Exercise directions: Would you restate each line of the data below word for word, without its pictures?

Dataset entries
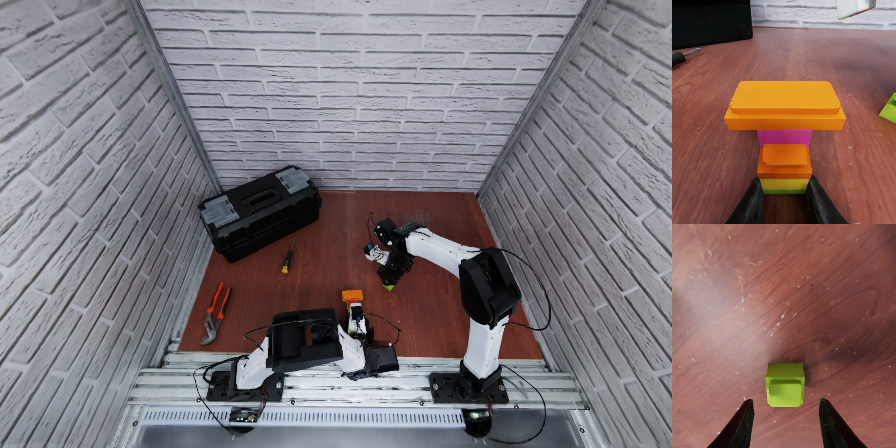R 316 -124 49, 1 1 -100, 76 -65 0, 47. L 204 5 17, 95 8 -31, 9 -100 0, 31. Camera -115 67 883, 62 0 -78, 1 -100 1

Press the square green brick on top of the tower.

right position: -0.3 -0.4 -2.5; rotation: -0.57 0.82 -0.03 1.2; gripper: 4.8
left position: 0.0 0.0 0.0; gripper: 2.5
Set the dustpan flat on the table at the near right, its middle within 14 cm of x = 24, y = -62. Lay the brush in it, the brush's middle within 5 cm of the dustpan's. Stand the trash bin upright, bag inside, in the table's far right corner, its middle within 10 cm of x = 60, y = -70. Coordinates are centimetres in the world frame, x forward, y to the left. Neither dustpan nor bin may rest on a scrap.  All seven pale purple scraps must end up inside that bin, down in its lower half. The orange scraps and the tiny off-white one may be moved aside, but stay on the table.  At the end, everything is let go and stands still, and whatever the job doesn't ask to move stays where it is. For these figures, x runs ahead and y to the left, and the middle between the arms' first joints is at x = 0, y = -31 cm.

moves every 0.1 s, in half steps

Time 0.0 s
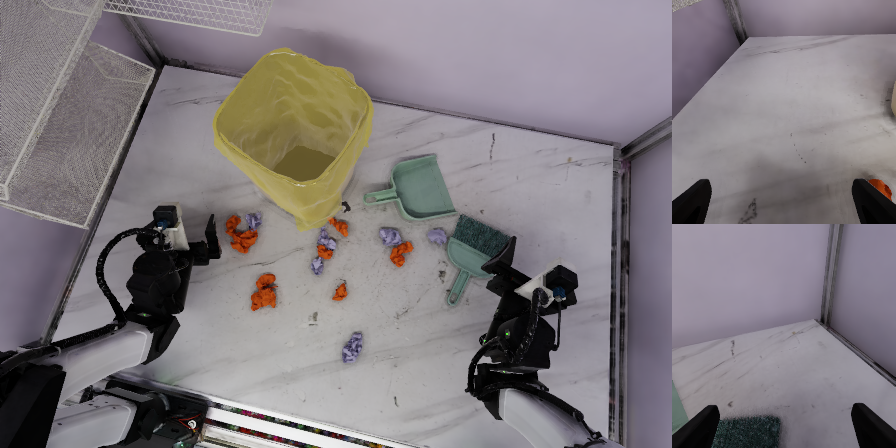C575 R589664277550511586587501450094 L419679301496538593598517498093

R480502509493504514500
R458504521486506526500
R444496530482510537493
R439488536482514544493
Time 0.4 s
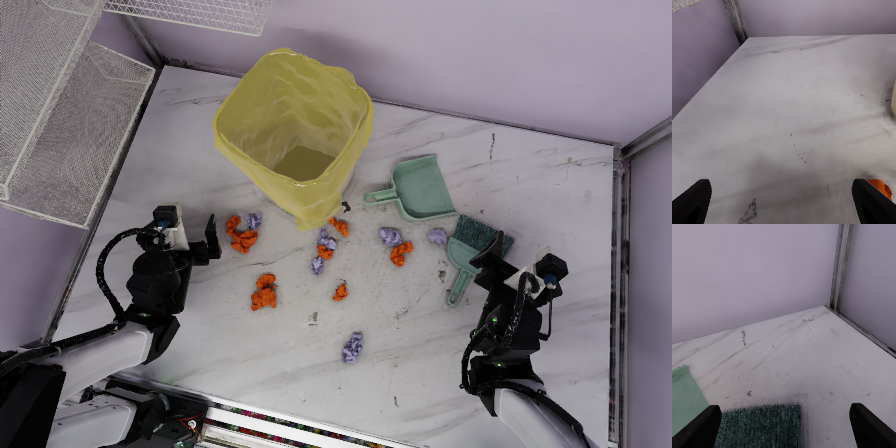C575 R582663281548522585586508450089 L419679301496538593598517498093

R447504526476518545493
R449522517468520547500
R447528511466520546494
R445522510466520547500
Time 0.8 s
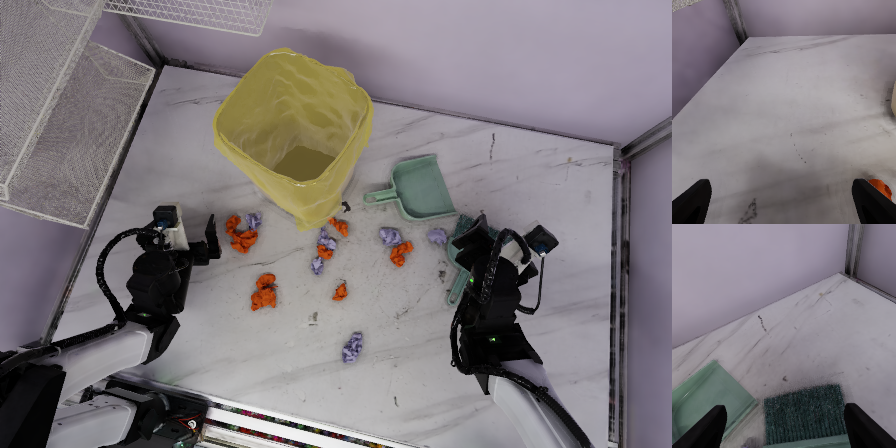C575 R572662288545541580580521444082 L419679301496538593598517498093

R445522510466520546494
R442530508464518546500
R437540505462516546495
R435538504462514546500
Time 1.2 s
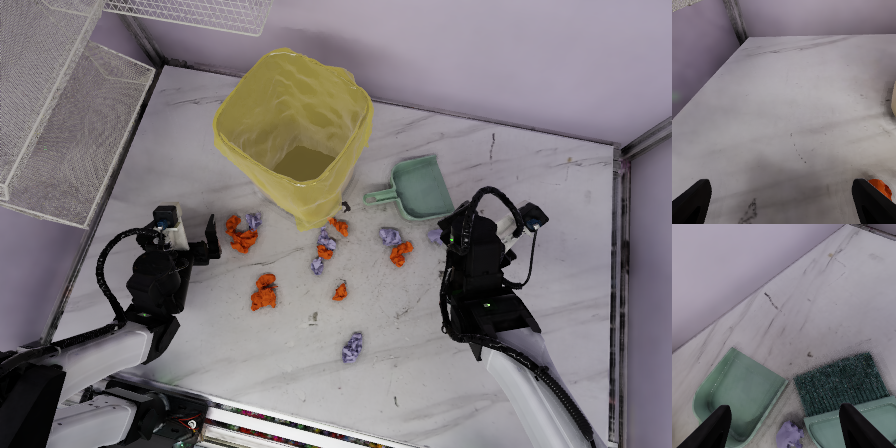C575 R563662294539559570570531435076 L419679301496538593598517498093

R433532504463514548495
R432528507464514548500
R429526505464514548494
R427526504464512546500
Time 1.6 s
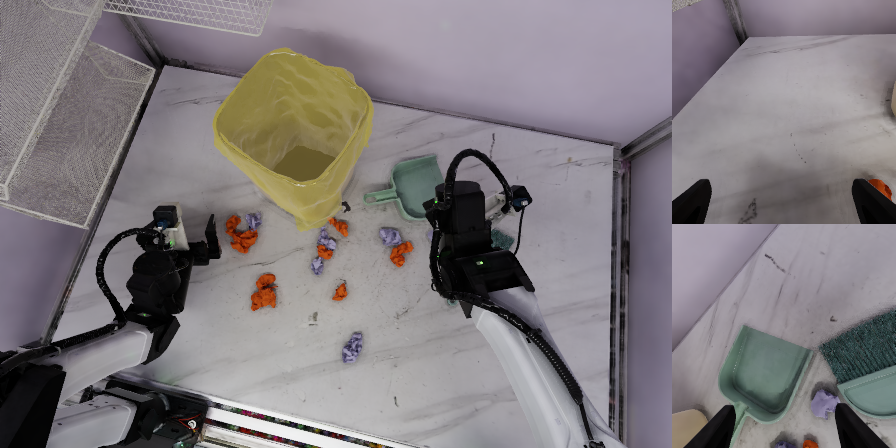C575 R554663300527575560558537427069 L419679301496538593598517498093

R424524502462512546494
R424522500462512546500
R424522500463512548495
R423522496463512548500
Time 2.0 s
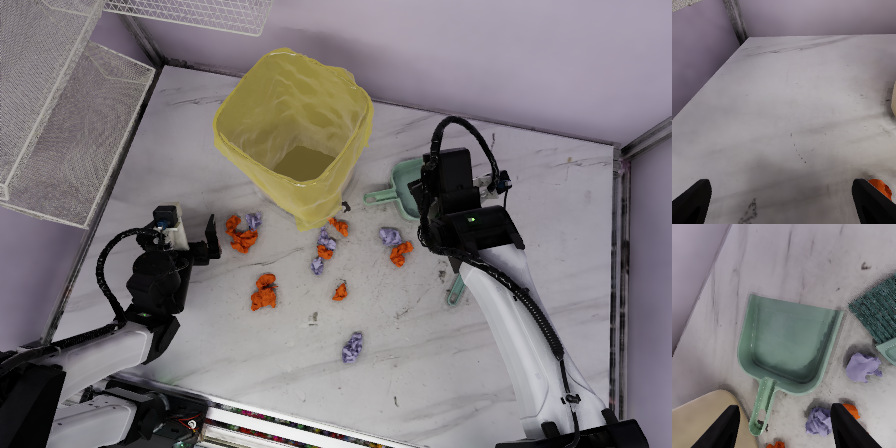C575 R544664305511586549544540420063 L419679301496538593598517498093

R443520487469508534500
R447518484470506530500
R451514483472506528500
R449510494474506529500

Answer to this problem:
R 316 -124 49, 1 1 -100, 76 -65 0, 47. L 204 5 17, 95 8 -31, 9 -100 0, 31. Camera -115 67 883, 62 0 -78, 1 -100 1

Press the square green brick on top of the tower.

right position: -0.3 -0.4 -2.5; rotation: -0.57 0.82 -0.03 1.2; gripper: 4.8
left position: 0.0 0.0 0.0; gripper: 2.5
Set the dustpan flat on the table at the near right, its middle within 14 cm of x = 24, y = -62. Lay the brush in it, the brush's middle within 5 cm of the dustpan's. Stand the trash bin upright, bag inside, in the table's far right corner, its middle within 10 cm of x = 60, y = -70. Coordinates are centimetres in the world frame, x forward, y to the left. Neither dustpan nor bin may rest on a scrap.  All seven pale purple scraps must end up inside that bin, down in its lower half. The orange scraps and the tiny off-white one may be moved aside, but stay on the table.  At the end, everything is let go and stands still, and whatever the job doesn't ask to move stays where it is. For these figures, x runs ahead and y to the left, and the middle between the arms' first joints is at x = 0, y = -31 cm.

moves every 0.1 s, in half steps

Time 0.0 s
C575 R589664277550511586587501450094 L419679301496538593598517498093

R480502509493504514500
R458504521486506526500
R444496530482510537493
R439488536482514544493
Time 0.4 s
C575 R582663281548522585586508450089 L419679301496538593598517498093

R447504526476518545493
R449522517468520547500
R447528511466520546494
R445522510466520547500
Time 0.8 s
C575 R572662288545541580580521444082 L419679301496538593598517498093

R445522510466520546494
R442530508464518546500
R437540505462516546495
R435538504462514546500
Time 1.2 s
C575 R563662294539559570570531435076 L419679301496538593598517498093

R433532504463514548495
R432528507464514548500
R429526505464514548494
R427526504464512546500
Time 1.6 s
C575 R554663300527575560558537427069 L419679301496538593598517498093

R424524502462512546494
R424522500462512546500
R424522500463512548495
R423522496463512548500
Time 2.0 s
C575 R544664305511586549544540420063 L419679301496538593598517498093

R443520487469508534500
R447518484470506530500
R451514483472506528500
R449510494474506529500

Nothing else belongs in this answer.